Diante desses possíveis quadros, Katherine ressalta que a adaptação à maternidade vai muito além de um corpo que precisa voltar ao lugar. "A todo momento, desde a concepção, a descoberta da gestação, a gravidez, o parto, a amamentação, o pós-parto, estão sendo mobilizadas questões da história de vida dessa mãe, sua infância, seus traumas, a relação com os próprios pais. Tudo isso passa a ser refletido após o nascimento dos filhos e permeia a relação que está sendo construída com eles", explica ela.
Ela reconhece que os tempos atuais estão mais permeados de informações e o próprio reconhecimento dessa situação faz com que seja possível atravessá-lo de forma mais consciente.
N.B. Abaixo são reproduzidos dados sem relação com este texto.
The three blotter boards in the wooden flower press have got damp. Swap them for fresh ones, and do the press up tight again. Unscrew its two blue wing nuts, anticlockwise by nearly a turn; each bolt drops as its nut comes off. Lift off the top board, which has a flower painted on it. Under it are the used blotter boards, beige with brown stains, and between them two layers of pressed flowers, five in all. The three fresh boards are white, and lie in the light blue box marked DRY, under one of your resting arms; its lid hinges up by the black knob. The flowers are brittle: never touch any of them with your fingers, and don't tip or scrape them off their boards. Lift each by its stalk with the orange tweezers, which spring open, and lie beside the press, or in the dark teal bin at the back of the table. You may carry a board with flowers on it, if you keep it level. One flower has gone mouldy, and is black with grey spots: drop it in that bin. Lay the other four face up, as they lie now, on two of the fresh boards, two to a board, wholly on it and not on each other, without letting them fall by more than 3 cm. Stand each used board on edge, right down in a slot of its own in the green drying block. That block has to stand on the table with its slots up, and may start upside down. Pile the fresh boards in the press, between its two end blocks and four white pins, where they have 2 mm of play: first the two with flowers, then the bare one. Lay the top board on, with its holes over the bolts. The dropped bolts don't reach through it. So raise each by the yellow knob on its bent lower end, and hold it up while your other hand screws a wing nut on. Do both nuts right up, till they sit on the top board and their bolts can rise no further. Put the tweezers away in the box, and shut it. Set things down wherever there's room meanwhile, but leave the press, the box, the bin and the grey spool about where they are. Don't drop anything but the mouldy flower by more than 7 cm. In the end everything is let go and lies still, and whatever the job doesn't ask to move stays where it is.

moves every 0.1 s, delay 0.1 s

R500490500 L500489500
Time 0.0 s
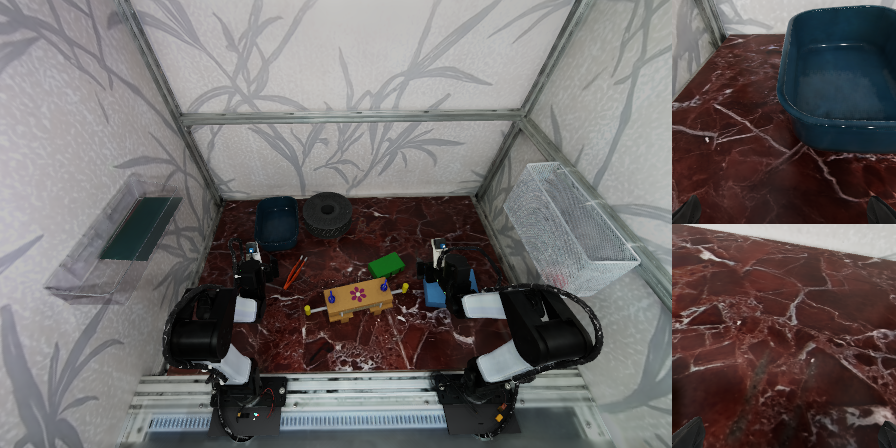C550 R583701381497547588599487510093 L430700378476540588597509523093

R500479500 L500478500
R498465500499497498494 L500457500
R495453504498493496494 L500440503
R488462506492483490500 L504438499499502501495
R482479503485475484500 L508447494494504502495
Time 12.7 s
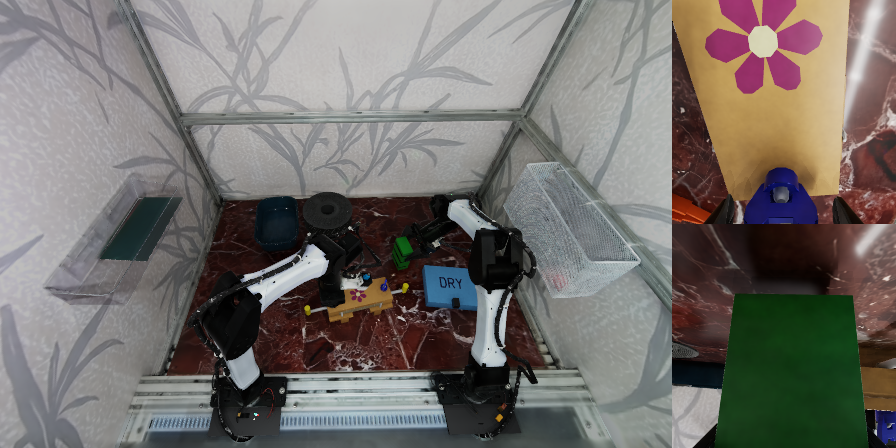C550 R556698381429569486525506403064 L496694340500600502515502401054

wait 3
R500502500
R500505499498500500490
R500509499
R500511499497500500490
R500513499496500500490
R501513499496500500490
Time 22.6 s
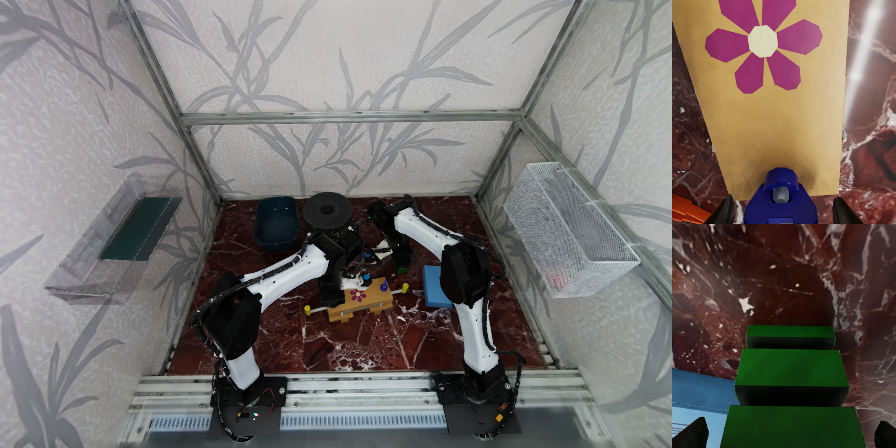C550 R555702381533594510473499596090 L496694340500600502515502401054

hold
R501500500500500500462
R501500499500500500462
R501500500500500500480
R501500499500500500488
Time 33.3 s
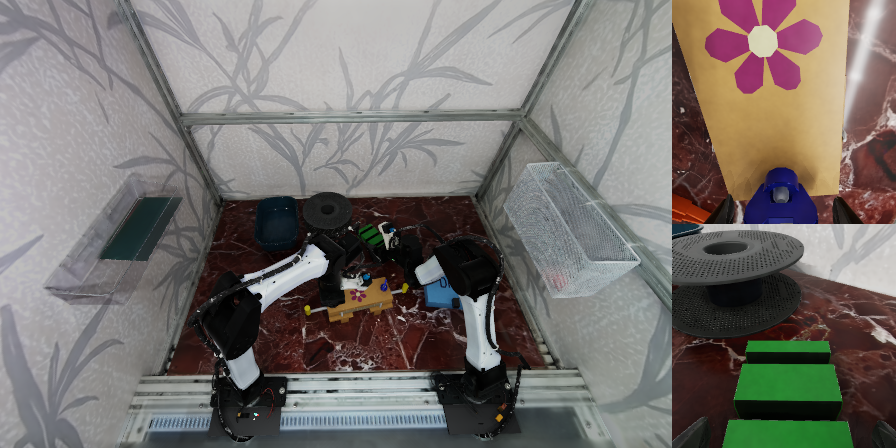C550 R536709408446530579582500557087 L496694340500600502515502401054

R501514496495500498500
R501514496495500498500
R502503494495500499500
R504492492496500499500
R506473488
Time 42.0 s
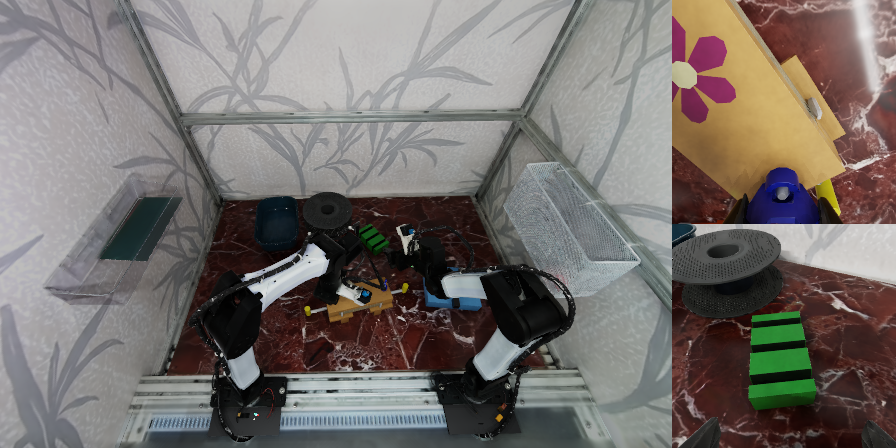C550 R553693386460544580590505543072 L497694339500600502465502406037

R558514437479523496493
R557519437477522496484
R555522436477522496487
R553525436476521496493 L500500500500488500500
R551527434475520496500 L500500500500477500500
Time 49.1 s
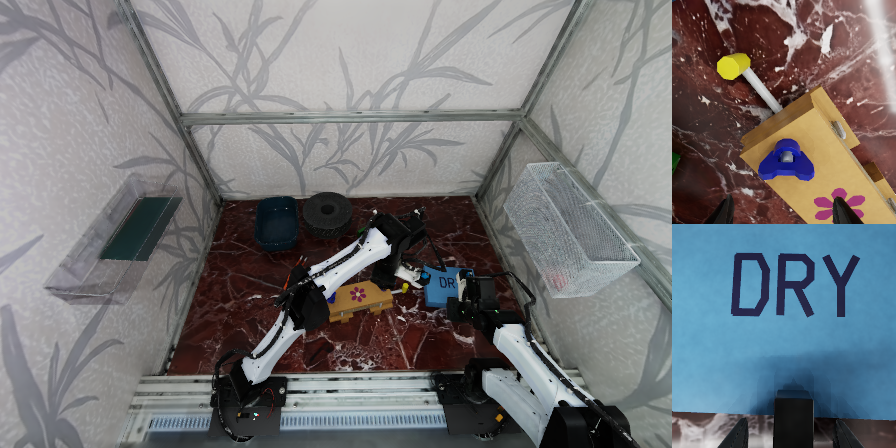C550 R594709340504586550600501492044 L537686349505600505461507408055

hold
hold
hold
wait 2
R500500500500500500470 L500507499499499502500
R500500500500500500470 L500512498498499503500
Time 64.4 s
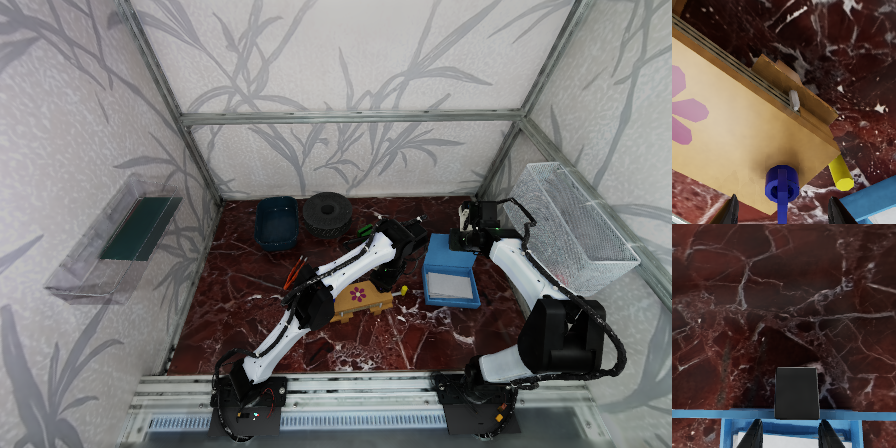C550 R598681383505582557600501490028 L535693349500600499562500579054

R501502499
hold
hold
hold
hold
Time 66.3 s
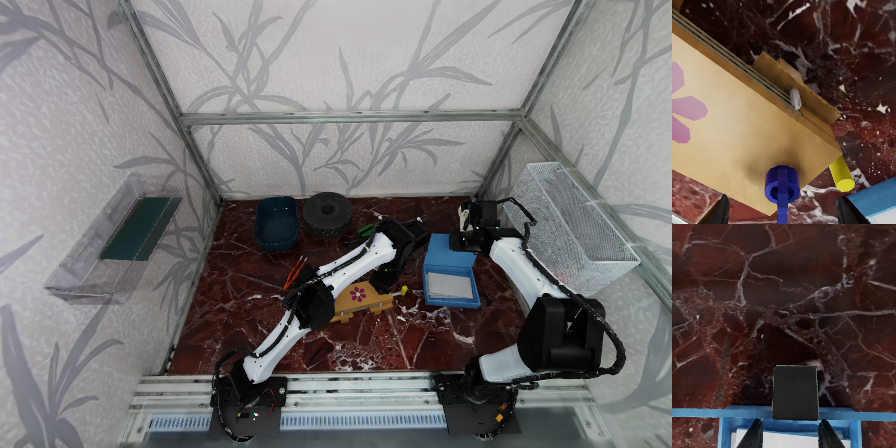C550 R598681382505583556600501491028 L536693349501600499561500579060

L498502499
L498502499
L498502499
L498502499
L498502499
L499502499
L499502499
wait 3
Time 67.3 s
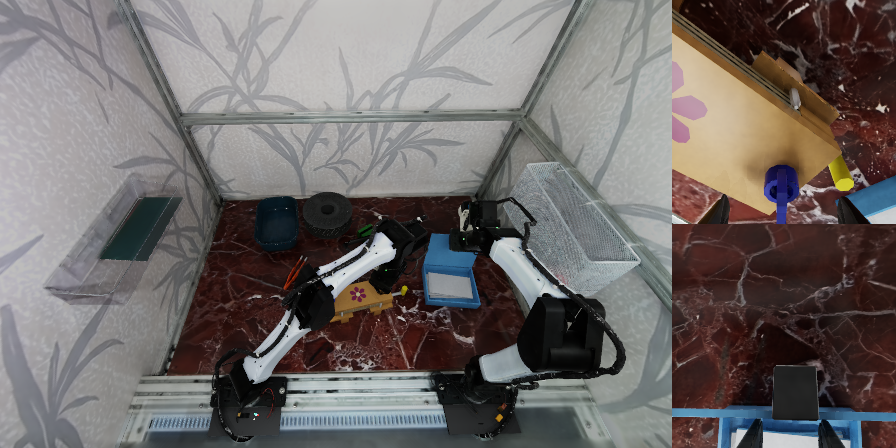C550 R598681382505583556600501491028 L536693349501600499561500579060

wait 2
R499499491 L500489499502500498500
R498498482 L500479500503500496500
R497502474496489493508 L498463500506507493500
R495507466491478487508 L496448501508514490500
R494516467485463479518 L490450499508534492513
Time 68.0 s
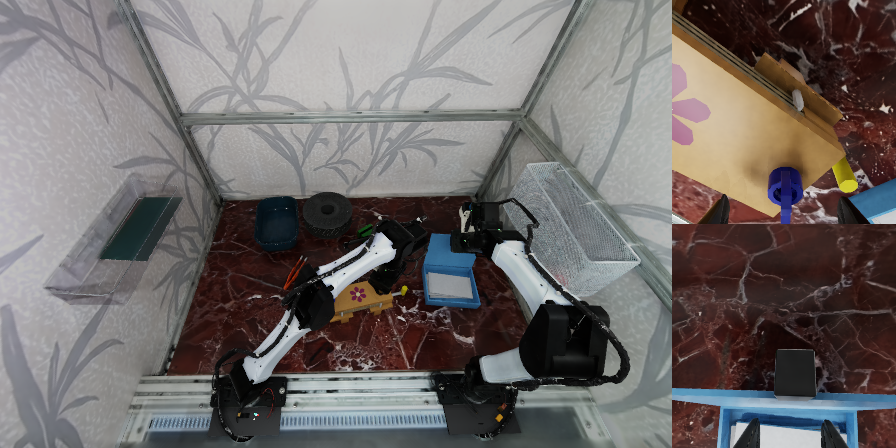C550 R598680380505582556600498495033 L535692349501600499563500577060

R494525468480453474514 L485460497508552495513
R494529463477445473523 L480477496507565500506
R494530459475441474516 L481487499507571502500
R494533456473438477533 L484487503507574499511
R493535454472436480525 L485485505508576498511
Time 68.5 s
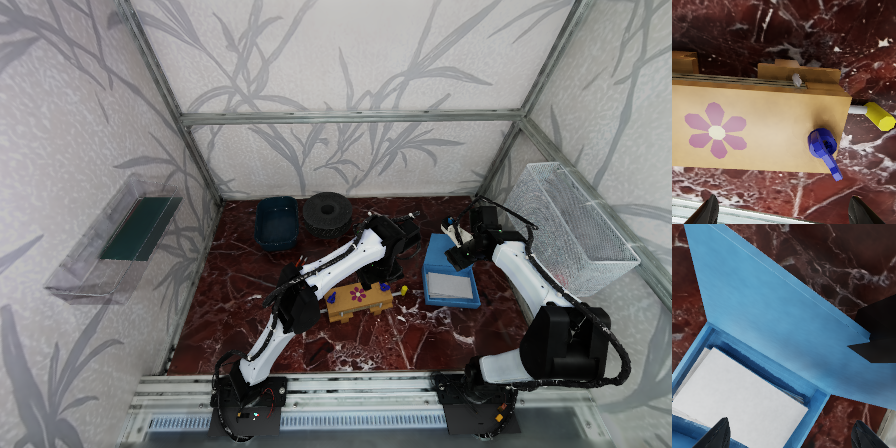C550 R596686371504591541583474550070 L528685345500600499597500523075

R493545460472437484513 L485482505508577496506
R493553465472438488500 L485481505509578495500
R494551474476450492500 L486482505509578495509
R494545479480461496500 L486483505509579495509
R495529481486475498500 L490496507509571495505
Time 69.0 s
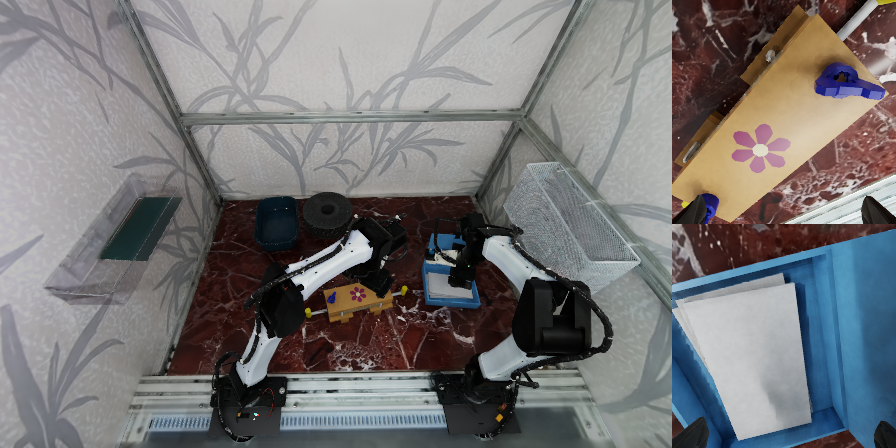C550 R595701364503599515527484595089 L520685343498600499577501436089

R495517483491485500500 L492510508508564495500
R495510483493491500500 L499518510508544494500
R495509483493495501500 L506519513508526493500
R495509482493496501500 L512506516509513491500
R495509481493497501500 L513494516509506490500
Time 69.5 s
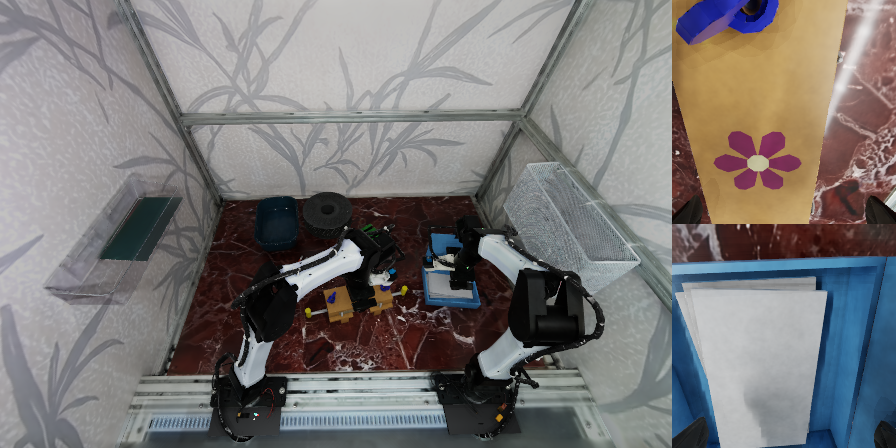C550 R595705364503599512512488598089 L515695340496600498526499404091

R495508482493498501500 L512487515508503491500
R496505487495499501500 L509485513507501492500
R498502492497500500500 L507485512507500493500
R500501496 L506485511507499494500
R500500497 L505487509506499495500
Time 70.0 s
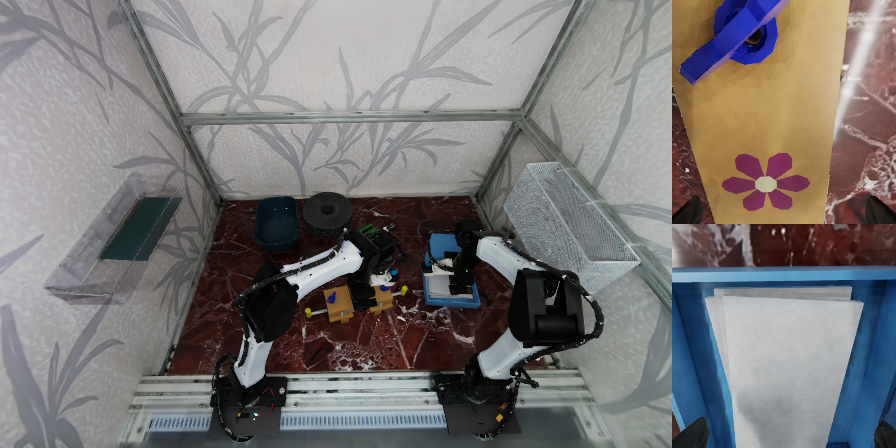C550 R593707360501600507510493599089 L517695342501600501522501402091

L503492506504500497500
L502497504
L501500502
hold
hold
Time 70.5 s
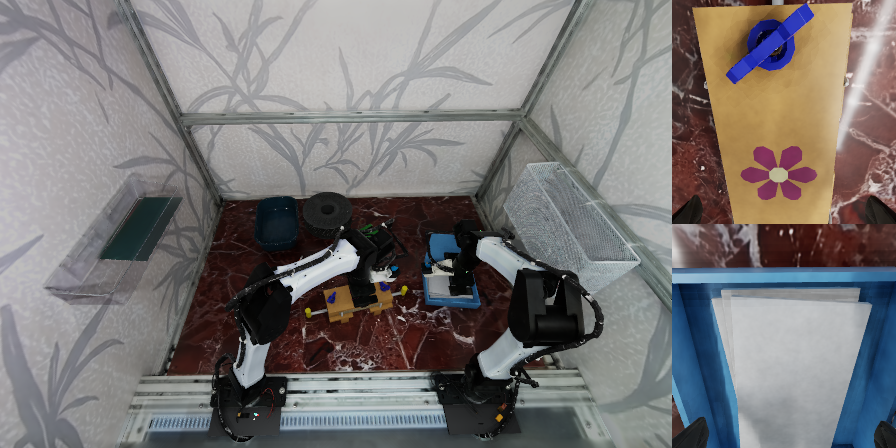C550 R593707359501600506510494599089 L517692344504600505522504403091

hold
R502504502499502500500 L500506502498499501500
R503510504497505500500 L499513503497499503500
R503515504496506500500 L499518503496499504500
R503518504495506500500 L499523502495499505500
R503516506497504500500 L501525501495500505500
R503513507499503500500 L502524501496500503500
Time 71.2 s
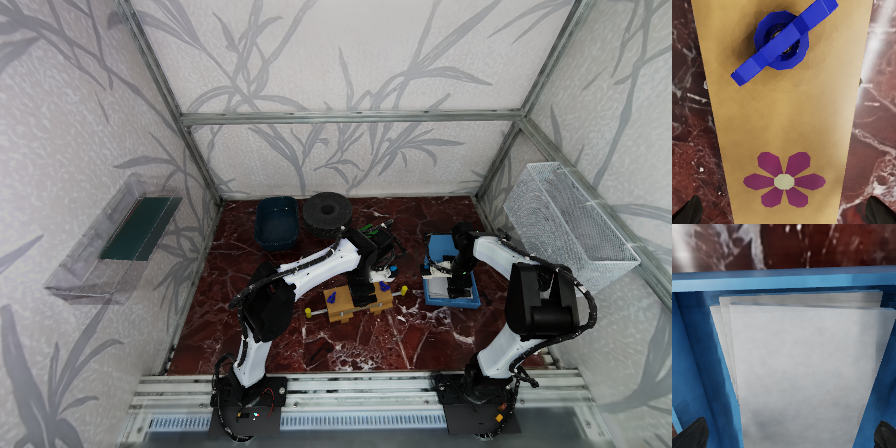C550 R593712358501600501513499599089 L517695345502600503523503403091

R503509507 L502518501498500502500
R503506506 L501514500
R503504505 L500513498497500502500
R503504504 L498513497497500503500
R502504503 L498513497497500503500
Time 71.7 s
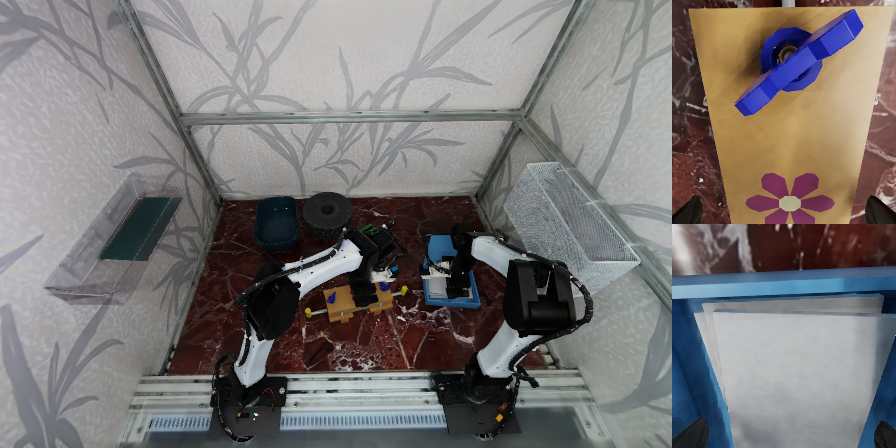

Por essa razão, Katherine indica que a mulher busque por assistência psicológica durante a gestação, o parto e o puerpério, se possível, já que é uma forma objetiva tanto para o diagnóstico, manejo e tratamento de transtornos perinatais (como depressão gestacional, depressão pós-parto e transtorno de ansiedade, burnout), como também para ajudar na prevenção destes e outros transtornos.
"Ainda que não haja a presença de um transtorno efetivamente, receber educação e informação acerca do puerpério fisiológico e do puerpério emocional, da mudança de vida após a chegada do bebê e ter informação a respeito das necessidades fisiológicas, psicológicas e afetivas do bebê certamente contribuem e muito para que essa mulher atravesse o puerpério de forma mais segura e confiante", argumenta.